How 2024 Differs From 2022
He said the “obvious” plan for Republicans, post-2022, is twofold: First, to ensure strict adherence to election rules with “squadrons of lawyers.” Second, to assemble “extensive mobilization organizations, especially in swing states, to get out the vote of those leaning or likely leaning toward the Republicans, but might not otherwise bother to vote,” he said.“I don’t know what McDaniel is doing about this, but I cannot imagine anything more important for the Republicans—especially after they were caught flat-footed in the midterm,” Campbell added.
Going into the 2024 contest, “Republicans need to raise a ton of money, allocate it to the right states (follow the Democrats), and spend it wisely to track down those who are inclined towards them,” Campbell wrote.
He thinks Democrats still have an advantage because “they have organizational structures that might be adapted to mobilization campaigns (unions, government workers, teachers, etc.).” Republicans are appealing to working-class and non-college-educated voters, segments of the population that are harder to reach en masse.

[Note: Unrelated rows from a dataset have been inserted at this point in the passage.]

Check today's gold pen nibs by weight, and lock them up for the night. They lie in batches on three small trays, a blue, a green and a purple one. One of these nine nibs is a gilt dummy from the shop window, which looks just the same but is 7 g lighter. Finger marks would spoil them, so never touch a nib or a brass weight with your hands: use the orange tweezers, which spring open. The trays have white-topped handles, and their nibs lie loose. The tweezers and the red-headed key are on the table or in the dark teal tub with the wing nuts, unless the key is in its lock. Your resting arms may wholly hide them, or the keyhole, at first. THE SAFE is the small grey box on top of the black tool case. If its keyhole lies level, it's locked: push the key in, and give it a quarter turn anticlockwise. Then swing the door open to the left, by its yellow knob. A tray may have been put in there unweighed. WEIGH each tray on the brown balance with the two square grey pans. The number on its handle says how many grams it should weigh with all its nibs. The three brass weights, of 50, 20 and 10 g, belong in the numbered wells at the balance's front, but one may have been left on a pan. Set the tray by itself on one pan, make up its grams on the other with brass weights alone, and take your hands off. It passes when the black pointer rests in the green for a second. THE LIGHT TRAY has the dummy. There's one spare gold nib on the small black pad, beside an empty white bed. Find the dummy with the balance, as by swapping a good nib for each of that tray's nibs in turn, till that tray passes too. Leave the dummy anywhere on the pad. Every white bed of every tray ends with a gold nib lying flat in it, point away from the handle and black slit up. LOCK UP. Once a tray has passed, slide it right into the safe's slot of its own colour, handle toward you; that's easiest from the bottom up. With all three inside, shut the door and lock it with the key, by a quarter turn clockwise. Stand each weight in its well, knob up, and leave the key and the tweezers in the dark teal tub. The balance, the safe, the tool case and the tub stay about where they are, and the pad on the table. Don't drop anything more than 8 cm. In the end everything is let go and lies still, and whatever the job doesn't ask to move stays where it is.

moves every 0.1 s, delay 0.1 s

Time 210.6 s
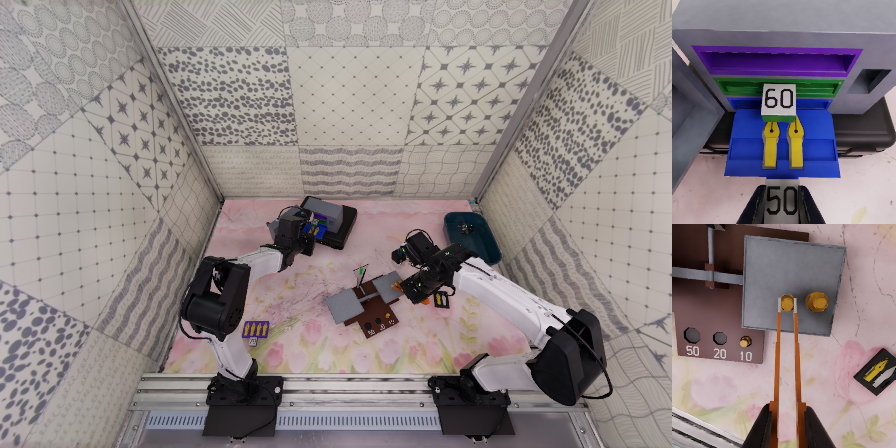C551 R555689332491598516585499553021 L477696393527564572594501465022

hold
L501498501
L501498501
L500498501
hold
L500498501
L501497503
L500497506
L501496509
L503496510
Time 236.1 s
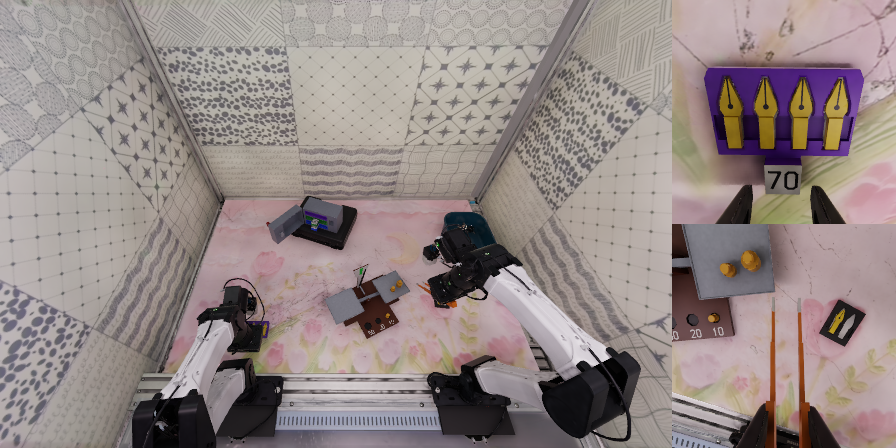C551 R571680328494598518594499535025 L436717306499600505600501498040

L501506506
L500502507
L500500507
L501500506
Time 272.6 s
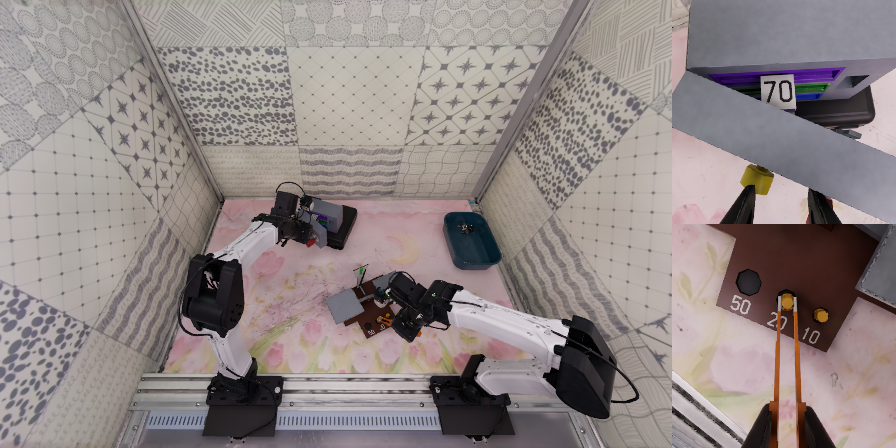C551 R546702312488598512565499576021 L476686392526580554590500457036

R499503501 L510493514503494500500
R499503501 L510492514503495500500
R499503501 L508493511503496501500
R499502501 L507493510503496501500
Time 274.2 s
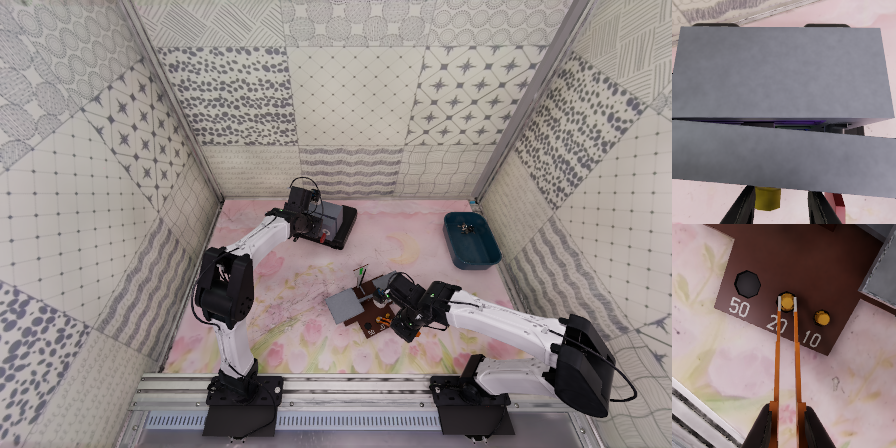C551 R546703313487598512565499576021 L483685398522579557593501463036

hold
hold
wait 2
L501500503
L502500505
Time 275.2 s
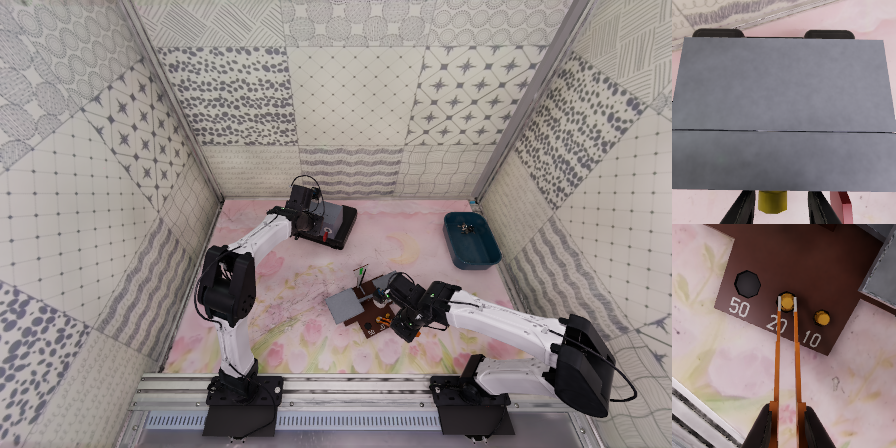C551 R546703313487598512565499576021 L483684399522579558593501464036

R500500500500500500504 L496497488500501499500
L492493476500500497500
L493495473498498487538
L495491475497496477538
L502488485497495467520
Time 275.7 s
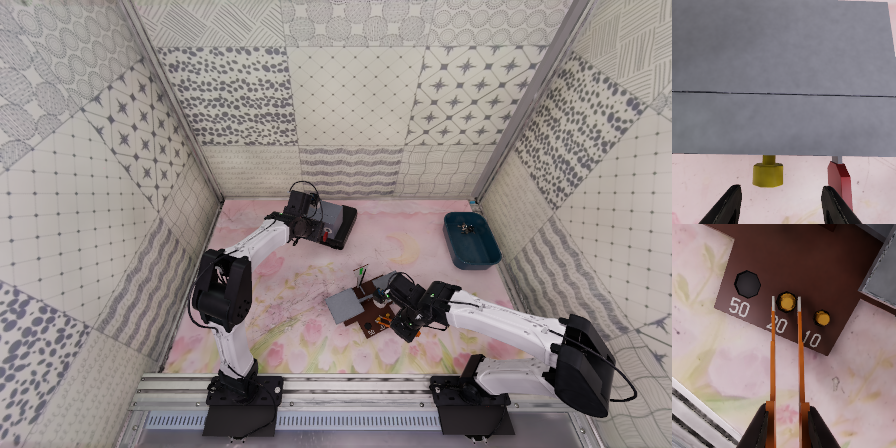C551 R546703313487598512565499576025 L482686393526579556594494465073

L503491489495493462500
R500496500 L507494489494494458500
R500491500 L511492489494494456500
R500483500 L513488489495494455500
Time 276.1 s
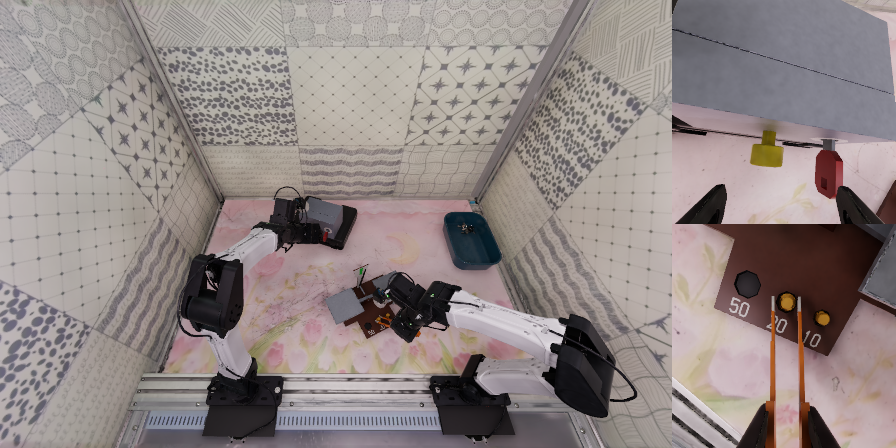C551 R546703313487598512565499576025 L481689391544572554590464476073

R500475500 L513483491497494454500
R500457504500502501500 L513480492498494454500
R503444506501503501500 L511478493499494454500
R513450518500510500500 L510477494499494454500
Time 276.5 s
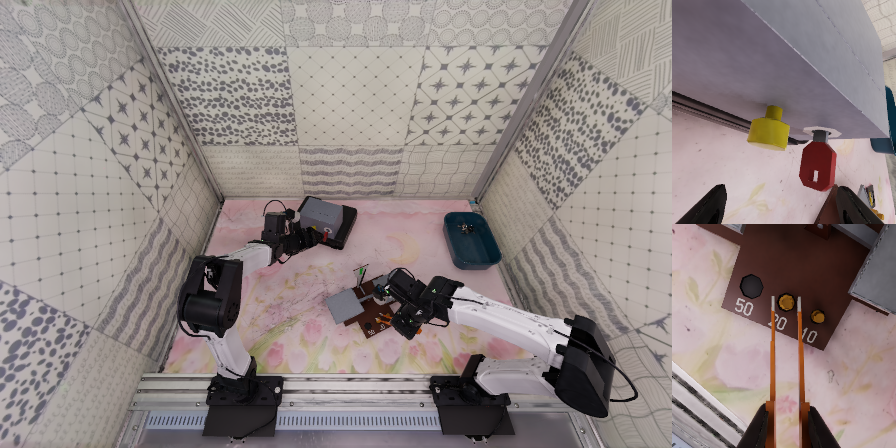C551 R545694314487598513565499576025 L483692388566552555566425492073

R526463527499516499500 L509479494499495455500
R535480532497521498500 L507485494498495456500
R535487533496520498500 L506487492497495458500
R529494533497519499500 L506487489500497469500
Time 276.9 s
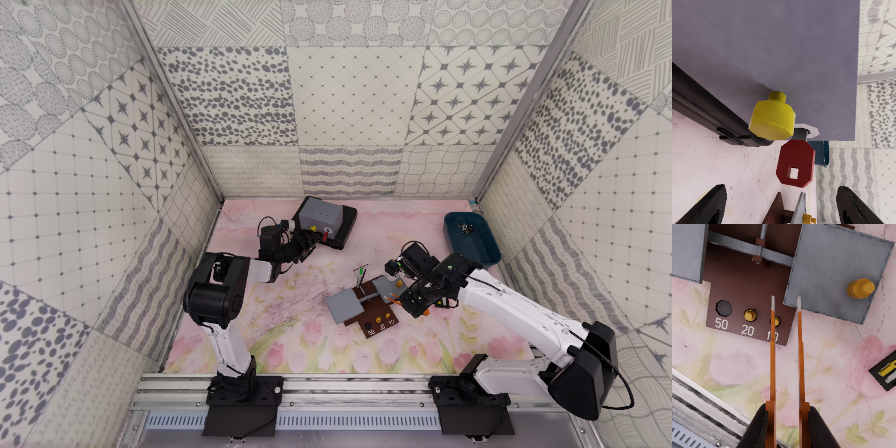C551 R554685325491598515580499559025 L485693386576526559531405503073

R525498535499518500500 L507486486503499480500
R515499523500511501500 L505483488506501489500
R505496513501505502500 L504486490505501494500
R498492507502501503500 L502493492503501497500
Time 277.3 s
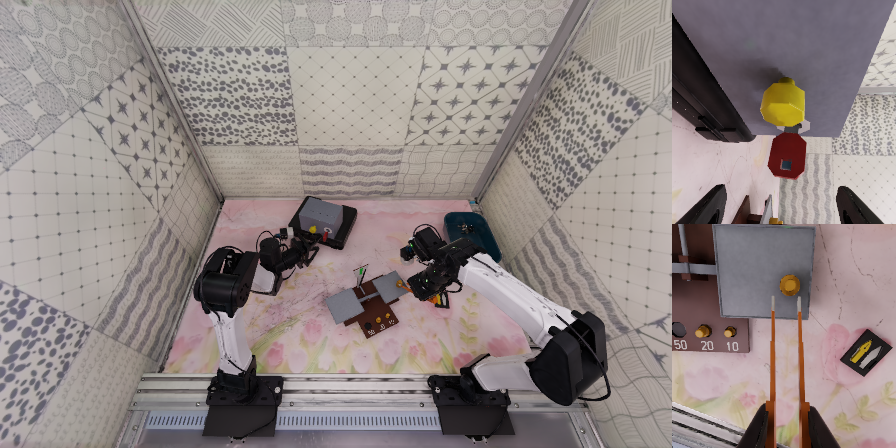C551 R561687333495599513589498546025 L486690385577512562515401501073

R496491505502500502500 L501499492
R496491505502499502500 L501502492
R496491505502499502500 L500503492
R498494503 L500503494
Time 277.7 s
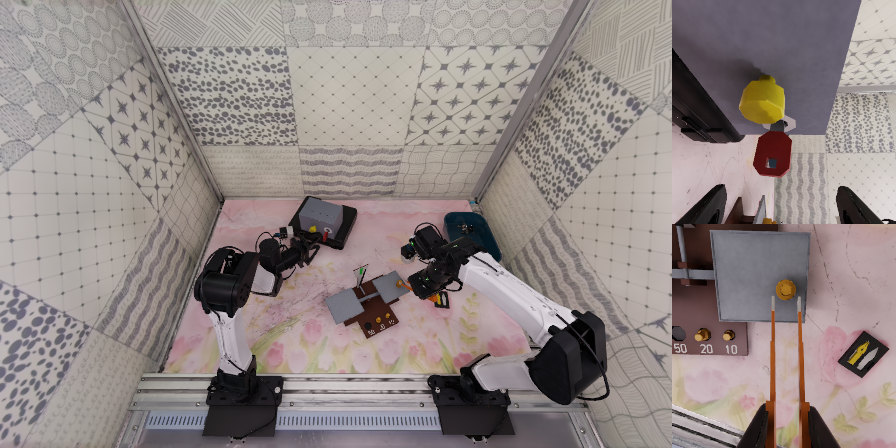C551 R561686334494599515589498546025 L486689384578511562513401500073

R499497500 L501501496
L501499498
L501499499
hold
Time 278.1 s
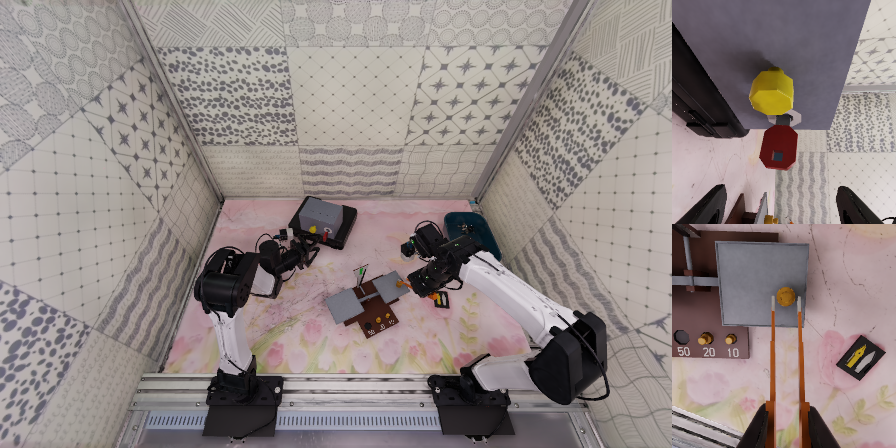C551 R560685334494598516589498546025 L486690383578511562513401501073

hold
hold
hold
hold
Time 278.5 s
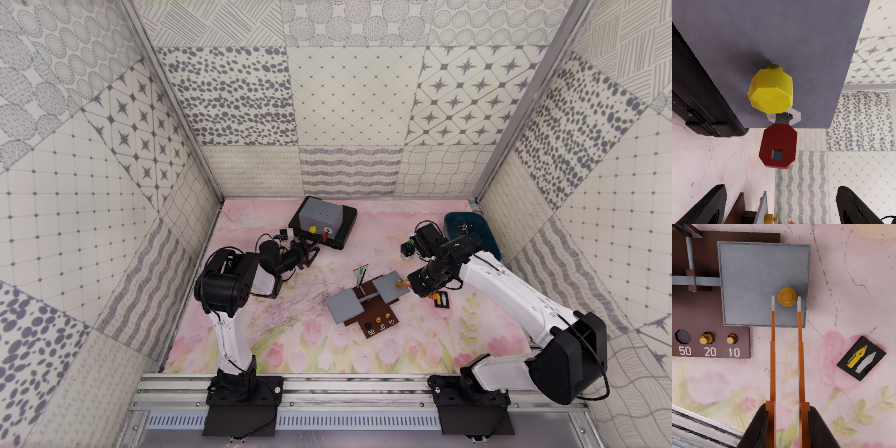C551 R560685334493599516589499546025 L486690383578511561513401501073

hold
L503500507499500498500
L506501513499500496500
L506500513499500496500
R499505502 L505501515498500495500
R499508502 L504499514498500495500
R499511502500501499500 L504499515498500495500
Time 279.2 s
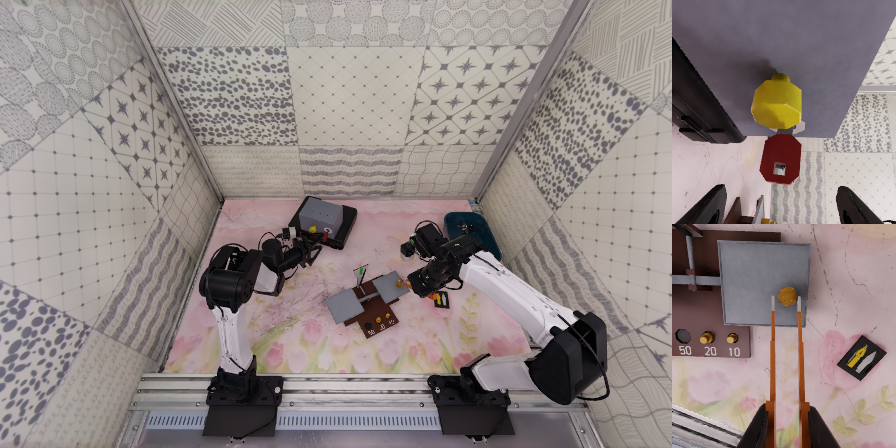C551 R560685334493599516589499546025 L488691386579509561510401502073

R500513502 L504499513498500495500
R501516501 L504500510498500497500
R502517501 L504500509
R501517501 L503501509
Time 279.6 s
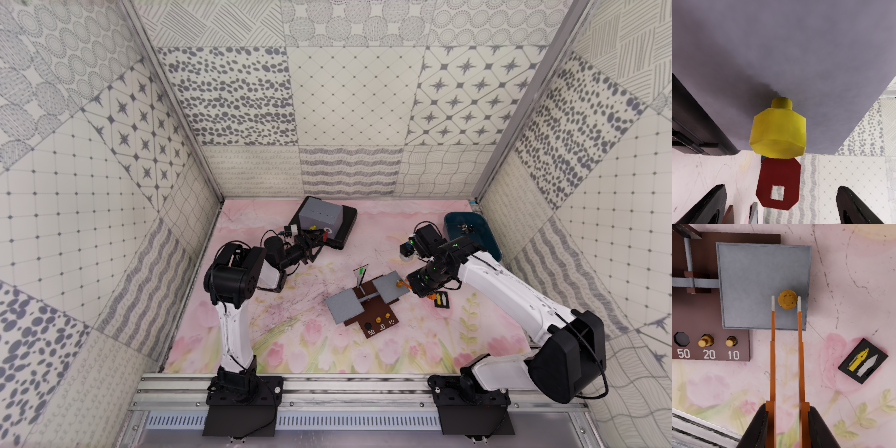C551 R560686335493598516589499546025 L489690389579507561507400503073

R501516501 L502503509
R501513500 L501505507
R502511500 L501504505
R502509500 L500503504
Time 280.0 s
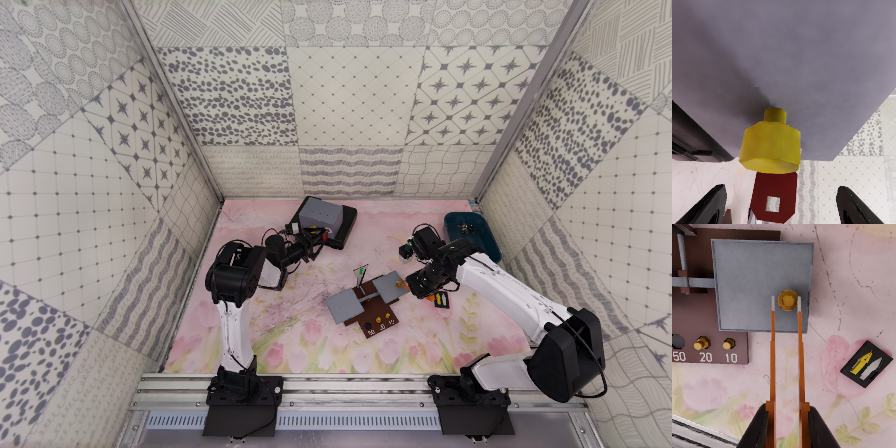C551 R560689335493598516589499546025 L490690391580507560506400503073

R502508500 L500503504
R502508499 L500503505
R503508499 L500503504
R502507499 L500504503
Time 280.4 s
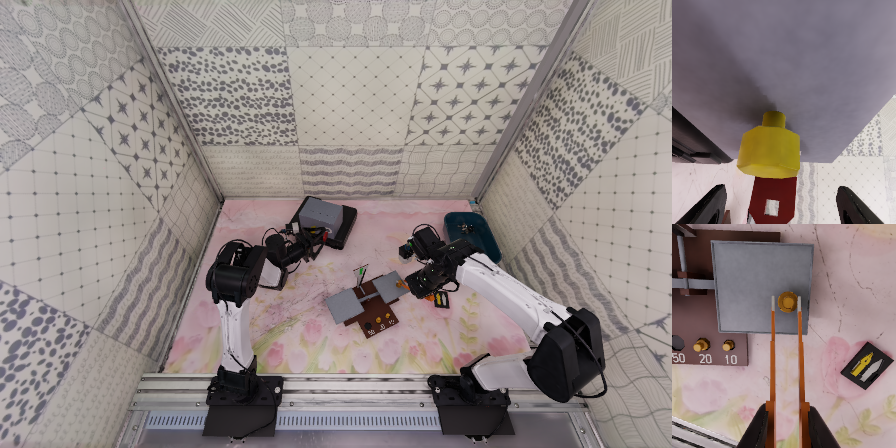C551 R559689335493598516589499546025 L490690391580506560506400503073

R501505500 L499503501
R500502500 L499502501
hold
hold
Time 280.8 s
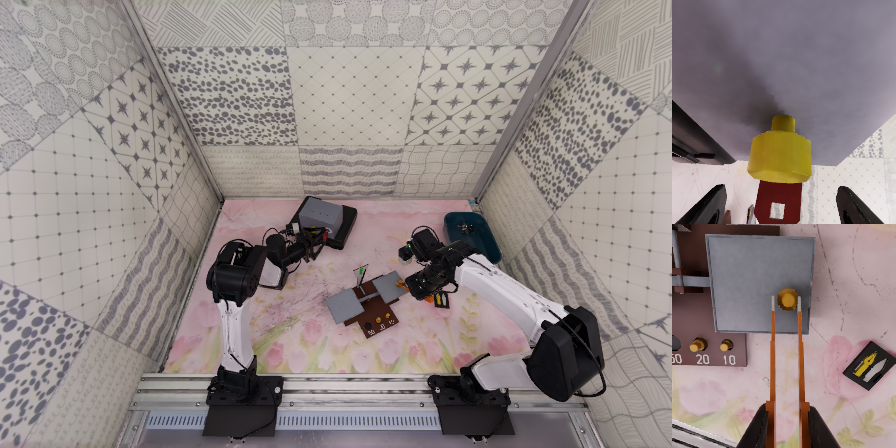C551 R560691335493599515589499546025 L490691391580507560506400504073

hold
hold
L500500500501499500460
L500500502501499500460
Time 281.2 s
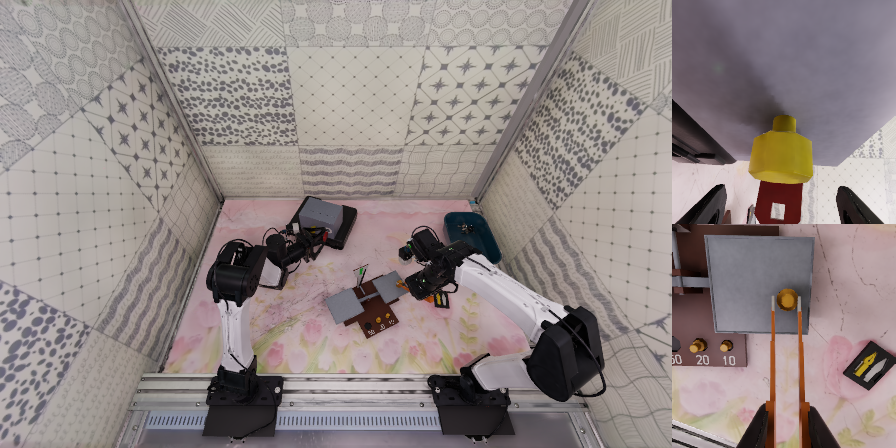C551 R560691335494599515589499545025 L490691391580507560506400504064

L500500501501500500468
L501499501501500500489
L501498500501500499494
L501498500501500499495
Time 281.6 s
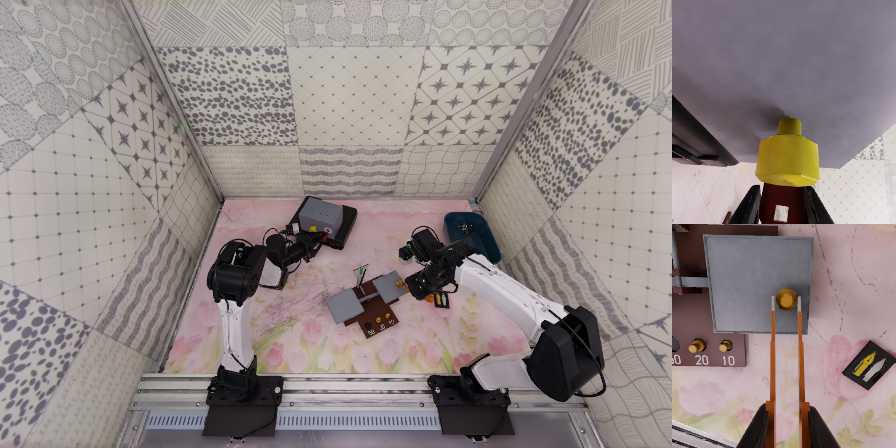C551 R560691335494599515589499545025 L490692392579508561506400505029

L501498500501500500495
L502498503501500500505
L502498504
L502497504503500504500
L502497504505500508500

But at least some elements of the 2024 picture look more favorable for the GOP than they did in 2022, Campbell said.
“Democrats will be defending about twice as many [Senate] seats as Republicans,” he said.
“At this point, the Republican nomination seems likely to be the more divisive,” Campbell said, “but President Biden’s age and controversies may shake up that nomination process as well.”